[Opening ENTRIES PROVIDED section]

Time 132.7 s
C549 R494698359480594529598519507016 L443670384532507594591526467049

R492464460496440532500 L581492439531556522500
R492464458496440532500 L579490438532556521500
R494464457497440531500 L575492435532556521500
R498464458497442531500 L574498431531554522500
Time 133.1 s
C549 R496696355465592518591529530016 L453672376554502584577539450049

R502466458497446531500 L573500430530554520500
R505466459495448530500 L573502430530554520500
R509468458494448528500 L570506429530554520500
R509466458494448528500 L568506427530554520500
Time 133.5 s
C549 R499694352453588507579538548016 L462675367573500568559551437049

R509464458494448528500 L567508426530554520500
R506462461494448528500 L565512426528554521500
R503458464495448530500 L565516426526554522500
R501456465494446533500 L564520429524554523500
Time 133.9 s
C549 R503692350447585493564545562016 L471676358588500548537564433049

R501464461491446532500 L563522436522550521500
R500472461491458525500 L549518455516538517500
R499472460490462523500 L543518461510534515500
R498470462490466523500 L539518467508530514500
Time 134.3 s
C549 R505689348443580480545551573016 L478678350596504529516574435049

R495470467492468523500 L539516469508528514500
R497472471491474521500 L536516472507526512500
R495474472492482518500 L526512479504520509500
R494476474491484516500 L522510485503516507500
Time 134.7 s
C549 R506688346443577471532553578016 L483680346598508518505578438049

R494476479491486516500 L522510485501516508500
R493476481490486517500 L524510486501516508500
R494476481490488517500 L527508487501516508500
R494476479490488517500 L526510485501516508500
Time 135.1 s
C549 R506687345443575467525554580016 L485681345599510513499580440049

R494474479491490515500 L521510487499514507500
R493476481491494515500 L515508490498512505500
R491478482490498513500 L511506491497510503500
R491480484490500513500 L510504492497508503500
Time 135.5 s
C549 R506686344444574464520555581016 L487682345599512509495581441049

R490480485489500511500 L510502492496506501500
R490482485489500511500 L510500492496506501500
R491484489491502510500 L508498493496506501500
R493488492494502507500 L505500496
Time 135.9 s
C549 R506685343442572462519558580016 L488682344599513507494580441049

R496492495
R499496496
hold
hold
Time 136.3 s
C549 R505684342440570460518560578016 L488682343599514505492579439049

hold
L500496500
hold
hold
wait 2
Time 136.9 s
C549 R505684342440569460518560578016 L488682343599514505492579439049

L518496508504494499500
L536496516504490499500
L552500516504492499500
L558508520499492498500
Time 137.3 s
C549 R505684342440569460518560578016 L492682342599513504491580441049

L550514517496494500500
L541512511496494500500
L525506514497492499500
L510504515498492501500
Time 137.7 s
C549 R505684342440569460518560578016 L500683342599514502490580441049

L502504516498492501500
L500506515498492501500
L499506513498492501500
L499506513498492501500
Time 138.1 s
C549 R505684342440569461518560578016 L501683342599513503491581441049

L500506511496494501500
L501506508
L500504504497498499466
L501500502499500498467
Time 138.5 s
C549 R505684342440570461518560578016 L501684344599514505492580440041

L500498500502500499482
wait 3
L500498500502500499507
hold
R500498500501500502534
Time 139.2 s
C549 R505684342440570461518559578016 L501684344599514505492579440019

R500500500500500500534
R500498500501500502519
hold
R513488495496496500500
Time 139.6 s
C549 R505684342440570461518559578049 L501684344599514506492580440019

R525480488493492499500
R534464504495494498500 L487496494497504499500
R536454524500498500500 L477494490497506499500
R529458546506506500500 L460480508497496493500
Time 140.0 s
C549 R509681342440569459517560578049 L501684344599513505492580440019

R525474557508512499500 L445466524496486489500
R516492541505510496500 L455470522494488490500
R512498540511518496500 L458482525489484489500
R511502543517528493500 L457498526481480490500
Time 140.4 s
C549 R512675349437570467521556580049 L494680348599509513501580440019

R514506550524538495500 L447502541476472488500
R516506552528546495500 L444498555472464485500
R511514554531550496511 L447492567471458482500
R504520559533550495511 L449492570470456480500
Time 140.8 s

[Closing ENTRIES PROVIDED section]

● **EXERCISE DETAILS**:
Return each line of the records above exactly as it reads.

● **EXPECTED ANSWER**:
Time 132.7 s
C549 R494698359480594529598519507016 L443670384532507594591526467049

R492464460496440532500 L581492439531556522500
R492464458496440532500 L579490438532556521500
R494464457497440531500 L575492435532556521500
R498464458497442531500 L574498431531554522500
Time 133.1 s
C549 R496696355465592518591529530016 L453672376554502584577539450049

R502466458497446531500 L573500430530554520500
R505466459495448530500 L573502430530554520500
R509468458494448528500 L570506429530554520500
R509466458494448528500 L568506427530554520500
Time 133.5 s
C549 R499694352453588507579538548016 L462675367573500568559551437049

R509464458494448528500 L567508426530554520500
R506462461494448528500 L565512426528554521500
R503458464495448530500 L565516426526554522500
R501456465494446533500 L564520429524554523500
Time 133.9 s
C549 R503692350447585493564545562016 L471676358588500548537564433049

R501464461491446532500 L563522436522550521500
R500472461491458525500 L549518455516538517500
R499472460490462523500 L543518461510534515500
R498470462490466523500 L539518467508530514500
Time 134.3 s
C549 R505689348443580480545551573016 L478678350596504529516574435049

R495470467492468523500 L539516469508528514500
R497472471491474521500 L536516472507526512500
R495474472492482518500 L526512479504520509500
R494476474491484516500 L522510485503516507500
Time 134.7 s
C549 R506688346443577471532553578016 L483680346598508518505578438049

R494476479491486516500 L522510485501516508500
R493476481490486517500 L524510486501516508500
R494476481490488517500 L527508487501516508500
R494476479490488517500 L526510485501516508500
Time 135.1 s
C549 R506687345443575467525554580016 L485681345599510513499580440049

R494474479491490515500 L521510487499514507500
R493476481491494515500 L515508490498512505500
R491478482490498513500 L511506491497510503500
R491480484490500513500 L510504492497508503500
Time 135.5 s
C549 R506686344444574464520555581016 L487682345599512509495581441049

R490480485489500511500 L510502492496506501500
R490482485489500511500 L510500492496506501500
R491484489491502510500 L508498493496506501500
R493488492494502507500 L505500496
Time 135.9 s
C549 R506685343442572462519558580016 L488682344599513507494580441049

R496492495
R499496496
hold
hold
Time 136.3 s
C549 R505684342440570460518560578016 L488682343599514505492579439049

hold
L500496500
hold
hold
wait 2
Time 136.9 s
C549 R505684342440569460518560578016 L488682343599514505492579439049

L518496508504494499500
L536496516504490499500
L552500516504492499500
L558508520499492498500
Time 137.3 s
C549 R505684342440569460518560578016 L492682342599513504491580441049

L550514517496494500500
L541512511496494500500
L525506514497492499500
L510504515498492501500
Time 137.7 s
C549 R505684342440569460518560578016 L500683342599514502490580441049

L502504516498492501500
L500506515498492501500
L499506513498492501500
L499506513498492501500
Time 138.1 s
C549 R505684342440569461518560578016 L501683342599513503491581441049

L500506511496494501500
L501506508
L500504504497498499466
L501500502499500498467
Time 138.5 s
C549 R505684342440570461518560578016 L501684344599514505492580440041

L500498500502500499482
wait 3
L500498500502500499507
hold
R500498500501500502534
Time 139.2 s
C549 R505684342440570461518559578016 L501684344599514505492579440019

R500500500500500500534
R500498500501500502519
hold
R513488495496496500500
Time 139.6 s
C549 R505684342440570461518559578049 L501684344599514506492580440019

R525480488493492499500
R534464504495494498500 L487496494497504499500
R536454524500498500500 L477494490497506499500
R529458546506506500500 L460480508497496493500
Time 140.0 s
C549 R509681342440569459517560578049 L501684344599513505492580440019

R525474557508512499500 L445466524496486489500
R516492541505510496500 L455470522494488490500
R512498540511518496500 L458482525489484489500
R511502543517528493500 L457498526481480490500
Time 140.4 s
C549 R512675349437570467521556580049 L494680348599509513501580440019

R514506550524538495500 L447502541476472488500
R516506552528546495500 L444498555472464485500
R511514554531550496511 L447492567471458482500
R504520559533550495511 L449492570470456480500
Time 140.8 s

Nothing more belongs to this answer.